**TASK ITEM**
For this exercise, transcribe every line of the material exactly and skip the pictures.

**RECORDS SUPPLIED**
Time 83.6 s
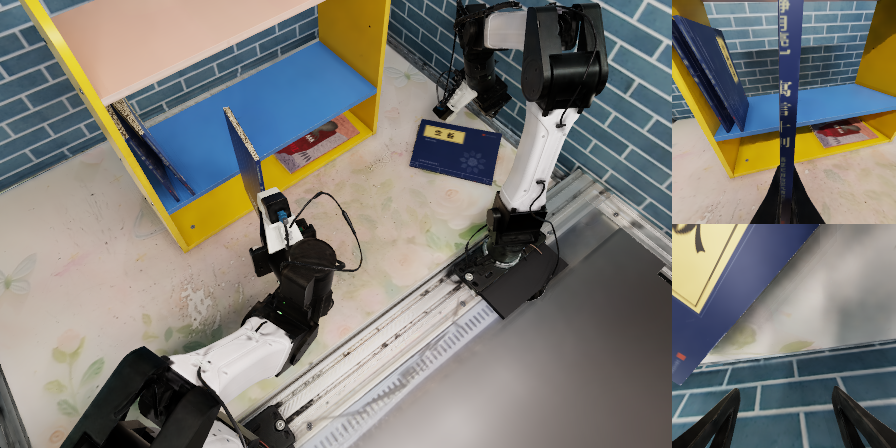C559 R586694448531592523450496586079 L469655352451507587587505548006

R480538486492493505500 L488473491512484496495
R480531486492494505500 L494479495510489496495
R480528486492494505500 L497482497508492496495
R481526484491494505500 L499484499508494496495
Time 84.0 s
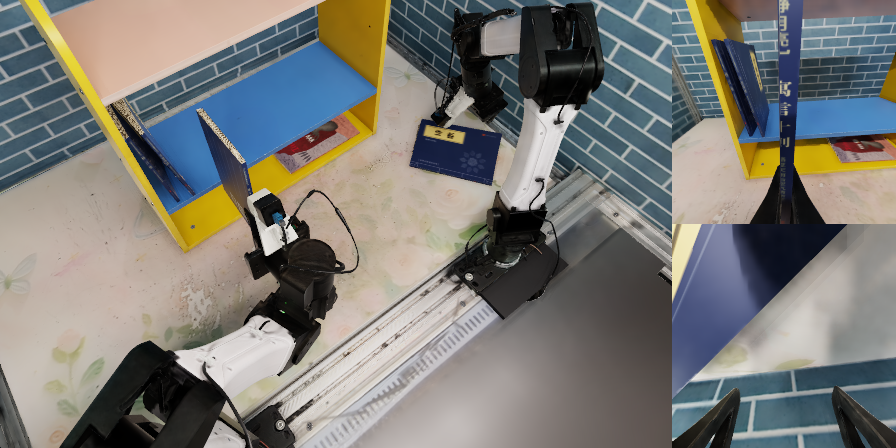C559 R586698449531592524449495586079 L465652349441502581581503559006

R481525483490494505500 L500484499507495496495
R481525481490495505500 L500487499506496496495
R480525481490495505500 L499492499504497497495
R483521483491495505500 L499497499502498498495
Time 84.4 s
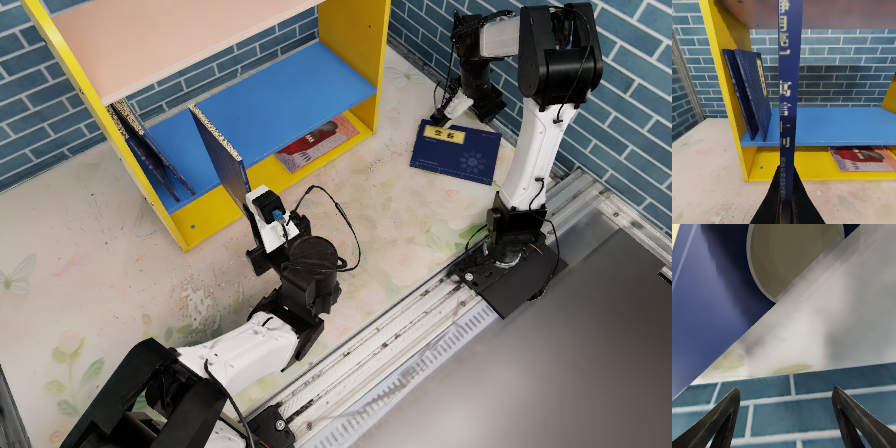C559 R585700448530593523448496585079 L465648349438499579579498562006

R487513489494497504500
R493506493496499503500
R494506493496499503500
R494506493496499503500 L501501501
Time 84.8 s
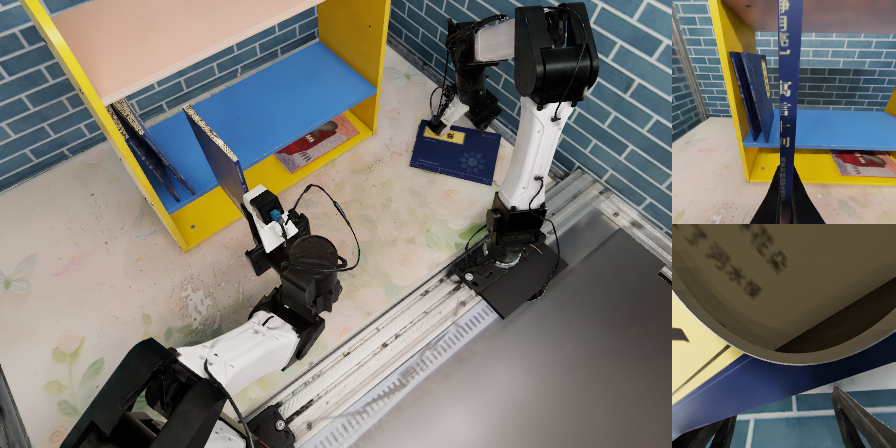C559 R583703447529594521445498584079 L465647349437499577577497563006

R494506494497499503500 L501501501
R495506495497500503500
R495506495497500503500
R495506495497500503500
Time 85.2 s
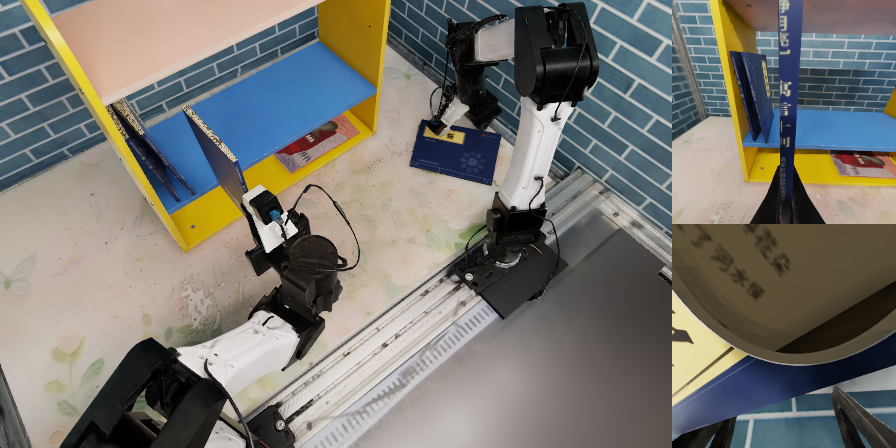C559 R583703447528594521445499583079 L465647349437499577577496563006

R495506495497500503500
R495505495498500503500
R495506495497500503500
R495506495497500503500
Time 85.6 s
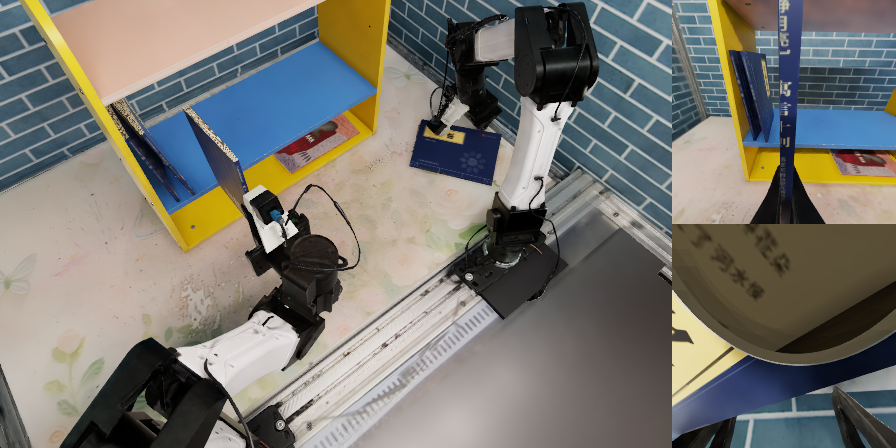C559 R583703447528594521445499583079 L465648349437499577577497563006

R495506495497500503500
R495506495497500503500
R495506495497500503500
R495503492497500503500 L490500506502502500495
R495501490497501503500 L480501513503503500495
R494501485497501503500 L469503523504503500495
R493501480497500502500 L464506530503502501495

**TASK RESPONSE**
Time 83.6 s
C559 R586694448531592523450496586079 L469655352451507587587505548006

R480538486492493505500 L488473491512484496495
R480531486492494505500 L494479495510489496495
R480528486492494505500 L497482497508492496495
R481526484491494505500 L499484499508494496495
Time 84.0 s
C559 R586698449531592524449495586079 L465652349441502581581503559006

R481525483490494505500 L500484499507495496495
R481525481490495505500 L500487499506496496495
R480525481490495505500 L499492499504497497495
R483521483491495505500 L499497499502498498495
Time 84.4 s
C559 R585700448530593523448496585079 L465648349438499579579498562006

R487513489494497504500
R493506493496499503500
R494506493496499503500
R494506493496499503500 L501501501
Time 84.8 s
C559 R583703447529594521445498584079 L465647349437499577577497563006

R494506494497499503500 L501501501
R495506495497500503500
R495506495497500503500
R495506495497500503500
Time 85.2 s
C559 R583703447528594521445499583079 L465647349437499577577496563006

R495506495497500503500
R495505495498500503500
R495506495497500503500
R495506495497500503500
Time 85.6 s
C559 R583703447528594521445499583079 L465648349437499577577497563006

R495506495497500503500
R495506495497500503500
R495506495497500503500
R495503492497500503500 L490500506502502500495
R495501490497501503500 L480501513503503500495
R494501485497501503500 L469503523504503500495
R493501480497500502500 L464506530503502501495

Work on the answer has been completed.